In the recent discussions related to once again having to “prove” the worthiness of RDF/RDFa, HTML5 lead editor, Ian Hickson, wrote the following in a note posted to one of the HTML working group’s email list.

Also, while the solutions we’re designing will almost certainly still be in use decades from now, and will almost certainly influence the solutions in use centuries from now, we are not actually designing the solutions for the problems seen decades from now.

That is to say, we are trying to solve the problems of today and the next few years, with a design that will be extensible in the future by the maintainers of HTML once they know what the problems of the future are. HTML5 is not the end of the road; when HTML5 is widely deployed and used, then we will be able to design HTML6 on top of it. And so forth.

Thus there is no need for HTML5 to have author-usable features for extensibility to solve the problems of decades from now. The extensibility mechanisms for authors (and HMTL5 has many …) should solve _today’s_ problems; and the language should be designed in such a way that the future maintainers of HTML can later extend the language to fix their problems. This is just how HTML4 was done; it’s how CSS was done; it’s how XML was done (you can’t invent new XML syntax, for instance, that would require a new version of XML).

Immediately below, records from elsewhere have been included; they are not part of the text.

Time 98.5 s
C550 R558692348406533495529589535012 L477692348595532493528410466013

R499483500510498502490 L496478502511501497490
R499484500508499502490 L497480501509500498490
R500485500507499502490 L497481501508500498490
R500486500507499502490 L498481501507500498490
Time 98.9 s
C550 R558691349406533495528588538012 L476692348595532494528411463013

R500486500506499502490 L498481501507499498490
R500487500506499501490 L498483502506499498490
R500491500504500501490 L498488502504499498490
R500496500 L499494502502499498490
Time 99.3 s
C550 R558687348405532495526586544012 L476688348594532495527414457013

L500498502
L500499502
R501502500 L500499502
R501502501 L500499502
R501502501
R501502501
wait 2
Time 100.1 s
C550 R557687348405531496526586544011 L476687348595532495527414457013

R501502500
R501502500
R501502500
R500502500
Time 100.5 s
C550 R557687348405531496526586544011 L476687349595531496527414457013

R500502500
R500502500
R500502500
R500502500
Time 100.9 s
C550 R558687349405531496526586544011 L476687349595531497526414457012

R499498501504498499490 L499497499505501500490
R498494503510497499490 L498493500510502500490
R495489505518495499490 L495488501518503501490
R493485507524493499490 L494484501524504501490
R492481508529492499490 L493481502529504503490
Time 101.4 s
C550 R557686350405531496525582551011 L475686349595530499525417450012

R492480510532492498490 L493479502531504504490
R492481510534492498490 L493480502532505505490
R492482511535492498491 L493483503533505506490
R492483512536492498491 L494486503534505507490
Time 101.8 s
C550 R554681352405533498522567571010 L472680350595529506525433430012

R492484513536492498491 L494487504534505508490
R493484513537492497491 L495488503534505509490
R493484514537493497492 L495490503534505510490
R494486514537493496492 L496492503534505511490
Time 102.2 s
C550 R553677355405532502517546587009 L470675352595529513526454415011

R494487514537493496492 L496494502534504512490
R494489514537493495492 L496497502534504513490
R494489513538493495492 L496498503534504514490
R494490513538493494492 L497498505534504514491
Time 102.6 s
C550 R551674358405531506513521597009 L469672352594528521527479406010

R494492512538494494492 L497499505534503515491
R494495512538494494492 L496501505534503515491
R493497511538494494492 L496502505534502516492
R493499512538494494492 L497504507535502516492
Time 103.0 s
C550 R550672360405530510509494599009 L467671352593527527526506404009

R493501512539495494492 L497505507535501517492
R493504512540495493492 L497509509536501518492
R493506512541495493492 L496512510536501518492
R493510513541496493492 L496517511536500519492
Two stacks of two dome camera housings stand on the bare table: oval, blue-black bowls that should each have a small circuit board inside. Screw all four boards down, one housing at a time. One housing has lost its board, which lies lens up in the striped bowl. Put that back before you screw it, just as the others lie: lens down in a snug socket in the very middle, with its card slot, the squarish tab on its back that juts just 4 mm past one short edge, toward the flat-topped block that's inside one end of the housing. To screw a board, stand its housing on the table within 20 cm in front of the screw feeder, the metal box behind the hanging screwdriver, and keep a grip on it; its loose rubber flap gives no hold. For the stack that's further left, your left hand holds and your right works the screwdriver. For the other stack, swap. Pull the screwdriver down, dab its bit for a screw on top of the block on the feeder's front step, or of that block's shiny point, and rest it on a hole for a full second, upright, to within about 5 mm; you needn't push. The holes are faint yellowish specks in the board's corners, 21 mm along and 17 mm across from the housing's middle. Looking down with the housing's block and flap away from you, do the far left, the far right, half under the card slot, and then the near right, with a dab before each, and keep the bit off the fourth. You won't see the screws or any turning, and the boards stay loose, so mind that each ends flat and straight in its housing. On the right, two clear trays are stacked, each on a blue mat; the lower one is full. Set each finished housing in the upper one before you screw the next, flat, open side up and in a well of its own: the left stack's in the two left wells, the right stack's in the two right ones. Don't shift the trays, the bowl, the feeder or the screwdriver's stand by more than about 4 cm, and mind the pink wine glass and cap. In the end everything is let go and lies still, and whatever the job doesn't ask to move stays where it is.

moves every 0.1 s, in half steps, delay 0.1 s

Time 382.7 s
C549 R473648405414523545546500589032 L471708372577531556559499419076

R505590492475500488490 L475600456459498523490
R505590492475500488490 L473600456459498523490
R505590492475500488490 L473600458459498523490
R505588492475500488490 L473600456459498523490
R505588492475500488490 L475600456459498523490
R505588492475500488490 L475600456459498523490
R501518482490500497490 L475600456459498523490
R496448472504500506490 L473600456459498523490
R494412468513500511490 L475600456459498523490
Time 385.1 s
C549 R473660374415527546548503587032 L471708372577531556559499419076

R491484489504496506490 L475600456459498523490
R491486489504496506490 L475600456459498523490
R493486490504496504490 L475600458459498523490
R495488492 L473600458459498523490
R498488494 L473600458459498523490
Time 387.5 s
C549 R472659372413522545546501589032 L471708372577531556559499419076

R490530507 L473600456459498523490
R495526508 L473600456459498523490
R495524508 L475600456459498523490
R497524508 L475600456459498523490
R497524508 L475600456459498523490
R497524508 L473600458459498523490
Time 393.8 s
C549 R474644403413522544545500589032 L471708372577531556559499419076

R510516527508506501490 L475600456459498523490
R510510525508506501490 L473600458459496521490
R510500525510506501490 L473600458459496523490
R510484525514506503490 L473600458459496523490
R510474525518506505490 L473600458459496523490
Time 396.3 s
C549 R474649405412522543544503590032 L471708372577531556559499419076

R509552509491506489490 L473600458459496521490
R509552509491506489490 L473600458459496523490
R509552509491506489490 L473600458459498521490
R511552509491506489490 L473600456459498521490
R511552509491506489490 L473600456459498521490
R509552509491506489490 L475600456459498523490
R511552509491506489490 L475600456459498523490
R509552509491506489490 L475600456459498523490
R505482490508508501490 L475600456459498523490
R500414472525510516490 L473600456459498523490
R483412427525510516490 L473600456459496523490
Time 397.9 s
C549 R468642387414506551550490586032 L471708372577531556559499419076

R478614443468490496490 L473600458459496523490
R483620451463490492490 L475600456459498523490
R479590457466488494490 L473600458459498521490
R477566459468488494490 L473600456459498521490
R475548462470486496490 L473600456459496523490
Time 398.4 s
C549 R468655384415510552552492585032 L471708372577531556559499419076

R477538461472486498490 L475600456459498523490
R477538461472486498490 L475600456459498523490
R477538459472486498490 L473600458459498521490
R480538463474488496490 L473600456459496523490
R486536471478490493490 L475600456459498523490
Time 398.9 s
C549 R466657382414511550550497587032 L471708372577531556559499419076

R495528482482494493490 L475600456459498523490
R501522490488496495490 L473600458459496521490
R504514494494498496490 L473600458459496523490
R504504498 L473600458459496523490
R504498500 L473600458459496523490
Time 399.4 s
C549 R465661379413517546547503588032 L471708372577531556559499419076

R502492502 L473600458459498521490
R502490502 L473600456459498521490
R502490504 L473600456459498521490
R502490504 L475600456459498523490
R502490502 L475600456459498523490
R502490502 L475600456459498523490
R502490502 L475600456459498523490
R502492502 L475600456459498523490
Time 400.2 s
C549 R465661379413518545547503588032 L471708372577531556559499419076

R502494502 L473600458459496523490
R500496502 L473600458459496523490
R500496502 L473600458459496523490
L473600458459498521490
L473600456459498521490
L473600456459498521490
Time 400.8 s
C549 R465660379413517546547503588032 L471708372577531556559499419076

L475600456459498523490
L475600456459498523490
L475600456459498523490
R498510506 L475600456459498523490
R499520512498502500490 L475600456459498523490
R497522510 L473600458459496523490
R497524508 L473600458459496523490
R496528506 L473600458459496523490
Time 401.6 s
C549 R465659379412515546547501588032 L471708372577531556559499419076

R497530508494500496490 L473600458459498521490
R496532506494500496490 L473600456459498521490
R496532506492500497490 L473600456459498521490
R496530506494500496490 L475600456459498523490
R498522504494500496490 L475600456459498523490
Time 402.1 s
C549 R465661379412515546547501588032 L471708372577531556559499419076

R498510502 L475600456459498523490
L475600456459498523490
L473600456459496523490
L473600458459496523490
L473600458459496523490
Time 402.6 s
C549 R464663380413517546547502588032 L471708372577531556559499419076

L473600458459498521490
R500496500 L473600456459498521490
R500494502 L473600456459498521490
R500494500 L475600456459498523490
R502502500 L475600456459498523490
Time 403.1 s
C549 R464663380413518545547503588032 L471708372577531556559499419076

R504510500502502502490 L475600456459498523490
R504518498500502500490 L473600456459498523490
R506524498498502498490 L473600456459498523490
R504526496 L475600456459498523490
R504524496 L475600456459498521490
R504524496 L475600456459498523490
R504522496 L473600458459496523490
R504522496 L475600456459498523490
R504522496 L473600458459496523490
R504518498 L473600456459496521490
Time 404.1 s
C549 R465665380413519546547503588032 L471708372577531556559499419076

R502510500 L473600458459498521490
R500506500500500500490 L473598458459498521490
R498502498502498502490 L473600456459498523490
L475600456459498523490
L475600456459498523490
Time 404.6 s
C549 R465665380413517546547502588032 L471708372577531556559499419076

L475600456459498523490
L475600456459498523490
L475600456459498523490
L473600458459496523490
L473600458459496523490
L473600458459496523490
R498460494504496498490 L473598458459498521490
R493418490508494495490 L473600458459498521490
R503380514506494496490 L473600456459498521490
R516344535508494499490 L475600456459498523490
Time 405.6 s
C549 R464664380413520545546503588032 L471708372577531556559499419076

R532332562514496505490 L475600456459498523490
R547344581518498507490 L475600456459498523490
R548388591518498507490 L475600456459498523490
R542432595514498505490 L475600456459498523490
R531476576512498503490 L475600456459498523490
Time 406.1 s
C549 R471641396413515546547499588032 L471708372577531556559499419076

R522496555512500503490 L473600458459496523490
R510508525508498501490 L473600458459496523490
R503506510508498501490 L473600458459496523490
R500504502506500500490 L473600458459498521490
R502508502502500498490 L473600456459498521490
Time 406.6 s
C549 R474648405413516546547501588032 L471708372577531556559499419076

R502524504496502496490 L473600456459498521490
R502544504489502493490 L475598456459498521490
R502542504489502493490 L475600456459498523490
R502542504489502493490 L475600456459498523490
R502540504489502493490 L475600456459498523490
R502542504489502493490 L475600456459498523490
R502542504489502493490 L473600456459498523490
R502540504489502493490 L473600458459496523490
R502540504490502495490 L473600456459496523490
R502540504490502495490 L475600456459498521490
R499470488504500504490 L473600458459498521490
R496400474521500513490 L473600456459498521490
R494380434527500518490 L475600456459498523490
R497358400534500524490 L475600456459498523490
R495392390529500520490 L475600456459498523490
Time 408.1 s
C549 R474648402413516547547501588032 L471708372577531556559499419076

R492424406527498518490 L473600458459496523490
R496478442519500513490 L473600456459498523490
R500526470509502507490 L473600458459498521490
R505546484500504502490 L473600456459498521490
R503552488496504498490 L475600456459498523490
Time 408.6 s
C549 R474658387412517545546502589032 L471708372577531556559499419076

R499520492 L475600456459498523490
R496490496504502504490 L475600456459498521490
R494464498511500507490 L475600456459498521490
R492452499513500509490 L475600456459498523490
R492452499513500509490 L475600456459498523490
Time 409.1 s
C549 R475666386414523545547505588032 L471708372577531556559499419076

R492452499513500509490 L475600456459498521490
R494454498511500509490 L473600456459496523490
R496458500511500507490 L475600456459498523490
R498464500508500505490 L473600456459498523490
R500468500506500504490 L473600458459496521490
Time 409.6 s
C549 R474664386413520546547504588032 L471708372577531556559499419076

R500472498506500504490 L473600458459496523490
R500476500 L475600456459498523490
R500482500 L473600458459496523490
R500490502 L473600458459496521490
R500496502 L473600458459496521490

In this writing, I’ve only looked at the most trivial aspects of the RDF model and its RDFa serialization. If HTML5 fails with something as primitive as a simple RDF triple, it will certainly continue to fail for anything more complex. However, the point on this writing isn’t to highlight the shortcomings of HTML5, as a whole, but to demonstrate that the extension mechanisms within HTML5 are not sophisticated enough to handle existing needs. Not some future extensiblity, as Ian notes, but a need that exists today.

RDF is a rich data model with widespread use, documented by a mature specification, supported by any number of tools in any number of applications, in use by any number of companies, for any number of purposes. It is not some lightweight Johnny-come-lately that can be disregarded and ignored because it doesn’t satisfy a small group’s determination of what is, or is not, essential to the web. We don’t have to justify our interest in RDF, and therefore are fully within our rights to ask that it be supported in any web page markup currently under development by the W3C.

Now, if the HTML5 working group wishes to demonstrate that the RDF model can be implemented in HTML5, as is, then they should do so. They should not, though, demand that we give up the RDF model in order to support some other model, just because they don’t happen to see the need for RDF for themselves.

We in the RDF community are not asking the HTML5 working group to support …extensibility to solve problems of decades from now. We’re asking for a solution to a problem that exists today. Now. This very moment.